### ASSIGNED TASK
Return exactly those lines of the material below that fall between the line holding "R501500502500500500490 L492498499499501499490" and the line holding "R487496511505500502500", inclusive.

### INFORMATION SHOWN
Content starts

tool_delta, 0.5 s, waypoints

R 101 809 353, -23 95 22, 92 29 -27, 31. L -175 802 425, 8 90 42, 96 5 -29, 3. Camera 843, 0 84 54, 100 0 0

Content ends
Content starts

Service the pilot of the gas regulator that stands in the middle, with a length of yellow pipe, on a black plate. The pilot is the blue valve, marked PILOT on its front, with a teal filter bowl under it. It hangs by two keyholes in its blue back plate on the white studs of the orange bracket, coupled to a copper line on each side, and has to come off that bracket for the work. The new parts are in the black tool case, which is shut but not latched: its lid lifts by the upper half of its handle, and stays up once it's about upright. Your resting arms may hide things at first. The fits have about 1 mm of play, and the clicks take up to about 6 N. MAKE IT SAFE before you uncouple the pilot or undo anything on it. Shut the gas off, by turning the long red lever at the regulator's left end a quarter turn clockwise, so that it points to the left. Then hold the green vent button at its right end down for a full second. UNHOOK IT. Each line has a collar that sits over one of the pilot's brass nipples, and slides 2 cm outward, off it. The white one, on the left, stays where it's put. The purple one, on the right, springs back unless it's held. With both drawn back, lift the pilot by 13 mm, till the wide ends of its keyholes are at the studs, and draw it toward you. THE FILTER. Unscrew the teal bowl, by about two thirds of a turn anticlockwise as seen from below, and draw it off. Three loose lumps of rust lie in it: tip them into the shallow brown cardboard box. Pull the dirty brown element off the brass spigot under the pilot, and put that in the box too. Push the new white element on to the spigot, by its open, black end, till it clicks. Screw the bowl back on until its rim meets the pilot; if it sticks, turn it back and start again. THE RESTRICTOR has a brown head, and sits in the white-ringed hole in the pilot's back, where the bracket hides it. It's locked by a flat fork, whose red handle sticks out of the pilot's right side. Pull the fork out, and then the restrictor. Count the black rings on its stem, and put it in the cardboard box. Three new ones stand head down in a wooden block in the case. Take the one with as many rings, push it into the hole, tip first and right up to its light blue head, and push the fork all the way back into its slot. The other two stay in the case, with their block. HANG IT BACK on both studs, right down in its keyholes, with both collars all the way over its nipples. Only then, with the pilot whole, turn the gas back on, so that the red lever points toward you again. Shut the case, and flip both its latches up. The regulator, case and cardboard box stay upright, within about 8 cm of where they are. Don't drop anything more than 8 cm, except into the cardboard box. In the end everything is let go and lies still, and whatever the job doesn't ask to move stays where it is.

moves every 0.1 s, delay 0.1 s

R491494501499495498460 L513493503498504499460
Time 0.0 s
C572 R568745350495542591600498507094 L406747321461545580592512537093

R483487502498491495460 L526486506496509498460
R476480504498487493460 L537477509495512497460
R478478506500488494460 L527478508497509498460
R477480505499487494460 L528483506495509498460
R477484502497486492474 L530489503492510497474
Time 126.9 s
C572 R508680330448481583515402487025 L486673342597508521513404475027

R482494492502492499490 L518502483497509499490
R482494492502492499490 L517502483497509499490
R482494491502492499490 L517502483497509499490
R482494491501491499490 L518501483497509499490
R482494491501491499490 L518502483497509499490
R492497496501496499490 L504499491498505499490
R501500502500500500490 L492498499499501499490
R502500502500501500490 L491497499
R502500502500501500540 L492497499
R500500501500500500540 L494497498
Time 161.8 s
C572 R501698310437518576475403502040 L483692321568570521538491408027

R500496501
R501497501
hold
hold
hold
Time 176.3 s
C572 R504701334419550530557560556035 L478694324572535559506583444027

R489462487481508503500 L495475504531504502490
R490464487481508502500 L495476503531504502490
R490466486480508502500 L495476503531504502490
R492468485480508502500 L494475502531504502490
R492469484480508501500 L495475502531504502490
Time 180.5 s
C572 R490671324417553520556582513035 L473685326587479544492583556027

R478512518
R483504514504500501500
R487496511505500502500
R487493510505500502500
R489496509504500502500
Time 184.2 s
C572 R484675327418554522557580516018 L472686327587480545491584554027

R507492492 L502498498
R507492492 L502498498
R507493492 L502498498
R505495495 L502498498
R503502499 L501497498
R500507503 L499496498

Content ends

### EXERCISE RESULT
R501500502500500500490 L492498499499501499490
R502500502500501500490 L491497499
R502500502500501500540 L492497499
R500500501500500500540 L494497498
Time 161.8 s
C572 R501698310437518576475403502040 L483692321568570521538491408027

R500496501
R501497501
hold
hold
hold
Time 176.3 s
C572 R504701334419550530557560556035 L478694324572535559506583444027

R489462487481508503500 L495475504531504502490
R490464487481508502500 L495476503531504502490
R490466486480508502500 L495476503531504502490
R492468485480508502500 L494475502531504502490
R492469484480508501500 L495475502531504502490
Time 180.5 s
C572 R490671324417553520556582513035 L473685326587479544492583556027

R478512518
R483504514504500501500
R487496511505500502500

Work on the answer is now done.